Hoy, desde hace dos décadas, el degradado DF puede competir con orgullo frente a esos rivales presuntuosos. Y seguimos enrachados. Claro que nuestros relucientes gigantes deben convivir, a prudente distancia eso sí, con las inmensas extensiones del Hoyo de Iztapalapa, la San Felipe, Peralvillo, el Cuernito o cualquiera de las tres mil colonias que conforman nuestra mancha urbana (dije mancha) y que no tienen nada que pedirle a las tristemente célebres favelas brasileñas.
Antes de la catástrofe, sin embargo, otras amenazas acechan. ¿Será que nuestras ínclitas autoridades, tan populares y democráticas, prevén y reglamentan los problemas de estabilidad de terrenos, de circulación, abasto de agua y electricidad, drenaje y servicios que tales mamotretos presentan? Si le digo que me temo que no, no creo sorprenderlo, concernido lector.
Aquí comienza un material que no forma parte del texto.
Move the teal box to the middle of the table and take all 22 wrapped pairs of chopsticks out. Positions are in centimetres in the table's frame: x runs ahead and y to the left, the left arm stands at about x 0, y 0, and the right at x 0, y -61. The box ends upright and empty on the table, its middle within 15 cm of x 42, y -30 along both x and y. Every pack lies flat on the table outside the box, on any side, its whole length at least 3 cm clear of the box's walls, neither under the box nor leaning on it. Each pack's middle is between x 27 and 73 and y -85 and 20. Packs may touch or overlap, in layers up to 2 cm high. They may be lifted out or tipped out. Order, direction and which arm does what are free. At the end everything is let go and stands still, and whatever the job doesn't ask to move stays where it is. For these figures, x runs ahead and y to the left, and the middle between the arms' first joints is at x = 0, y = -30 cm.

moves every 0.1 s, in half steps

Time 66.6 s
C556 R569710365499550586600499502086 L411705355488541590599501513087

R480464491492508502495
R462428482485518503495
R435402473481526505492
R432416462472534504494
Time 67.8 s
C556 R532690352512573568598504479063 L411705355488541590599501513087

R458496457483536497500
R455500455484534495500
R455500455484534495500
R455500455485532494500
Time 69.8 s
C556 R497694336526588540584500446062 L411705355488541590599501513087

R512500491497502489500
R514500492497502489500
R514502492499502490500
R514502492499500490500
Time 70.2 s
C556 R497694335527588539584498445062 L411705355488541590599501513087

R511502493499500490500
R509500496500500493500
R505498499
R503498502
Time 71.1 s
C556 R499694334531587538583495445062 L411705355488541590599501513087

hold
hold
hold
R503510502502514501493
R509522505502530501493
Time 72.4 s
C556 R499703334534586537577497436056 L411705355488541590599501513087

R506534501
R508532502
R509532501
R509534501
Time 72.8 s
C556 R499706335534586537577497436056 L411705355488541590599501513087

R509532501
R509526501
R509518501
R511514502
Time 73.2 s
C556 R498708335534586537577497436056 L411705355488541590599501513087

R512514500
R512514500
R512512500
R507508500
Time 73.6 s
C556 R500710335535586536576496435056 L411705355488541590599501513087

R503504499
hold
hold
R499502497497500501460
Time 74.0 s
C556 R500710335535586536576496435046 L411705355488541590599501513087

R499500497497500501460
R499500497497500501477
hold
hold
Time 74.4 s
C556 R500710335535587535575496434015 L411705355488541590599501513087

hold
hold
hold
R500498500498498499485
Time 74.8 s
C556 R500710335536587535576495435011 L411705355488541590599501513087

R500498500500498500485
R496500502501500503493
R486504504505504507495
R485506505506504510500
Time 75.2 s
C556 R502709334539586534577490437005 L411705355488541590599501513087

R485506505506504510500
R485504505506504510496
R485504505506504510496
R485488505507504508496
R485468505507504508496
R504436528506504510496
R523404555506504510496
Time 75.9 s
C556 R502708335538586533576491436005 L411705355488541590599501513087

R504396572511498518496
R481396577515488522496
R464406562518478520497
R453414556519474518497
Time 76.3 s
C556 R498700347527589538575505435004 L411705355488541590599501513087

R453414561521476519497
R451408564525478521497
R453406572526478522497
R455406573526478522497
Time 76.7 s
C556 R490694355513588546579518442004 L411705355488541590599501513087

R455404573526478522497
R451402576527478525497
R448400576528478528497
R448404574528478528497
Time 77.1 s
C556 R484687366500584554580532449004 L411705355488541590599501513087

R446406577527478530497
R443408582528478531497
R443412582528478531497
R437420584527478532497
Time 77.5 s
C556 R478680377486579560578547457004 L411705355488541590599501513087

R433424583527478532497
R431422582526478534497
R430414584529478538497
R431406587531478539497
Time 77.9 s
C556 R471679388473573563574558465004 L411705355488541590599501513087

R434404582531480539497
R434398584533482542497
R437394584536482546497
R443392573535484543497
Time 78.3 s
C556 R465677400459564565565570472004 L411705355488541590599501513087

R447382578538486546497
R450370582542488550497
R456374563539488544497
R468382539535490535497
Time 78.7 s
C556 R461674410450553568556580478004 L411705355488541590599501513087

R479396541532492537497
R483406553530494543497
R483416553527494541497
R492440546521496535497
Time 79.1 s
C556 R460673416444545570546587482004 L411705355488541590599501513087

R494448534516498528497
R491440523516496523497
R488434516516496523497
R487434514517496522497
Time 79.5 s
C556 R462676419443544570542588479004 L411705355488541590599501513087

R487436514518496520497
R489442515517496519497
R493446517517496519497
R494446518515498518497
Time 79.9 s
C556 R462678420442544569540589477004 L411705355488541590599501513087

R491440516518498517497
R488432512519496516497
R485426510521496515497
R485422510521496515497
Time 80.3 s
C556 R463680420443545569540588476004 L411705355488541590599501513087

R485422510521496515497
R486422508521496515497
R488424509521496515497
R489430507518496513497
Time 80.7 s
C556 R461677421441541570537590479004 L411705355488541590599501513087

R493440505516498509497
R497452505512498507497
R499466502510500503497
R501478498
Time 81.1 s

Precisamente la “elasticidad” con la que se concedieron autorizaciones irresponsables en Italia propició ese crecimiento caótico, desenfrenado y opresivo que Calvino denuncia. Qué fácil resulta(ba) untar la mano de los funcionarios romanos, a pesar de la detallista y engorrosa reglamentación. La gran mayoría de las licencias son irregulares y se saltan los requerimientos, en particular de ese tan famoso como enredado “inciso tres” de la Regolamentazione edilizia, que especifica todas las innumerables restricciones y al que nadie hace el más puto caso.
Permisos extemporáneos requieren realizar interminables trámites adicionales, liberar lícitamente el gravamen arancelario sobre toda edificación, quedando ulteriormente el propietario apercibido de respetarlo escrupulosamente. También exige volver a sustentarlo, quitando únicamente el tercer requisito incluyendo sus típicos equívocos.
El resultado, ya lo puede usted adivinar, es el inevitable desorden y la más inevitable aún corrupción y usura. La descripción que hace el autor del panorama es asombrosamente similar a la que nos correspondería, no entonces, sino precisamente hoy en día.
Con la diferencia de que aquí hay más pobres que allá, y también más ricos. Más rascacielos y más ciudades perdidas. Les ganamos tanto en la vertical como en la horizontal. Bravíssimo.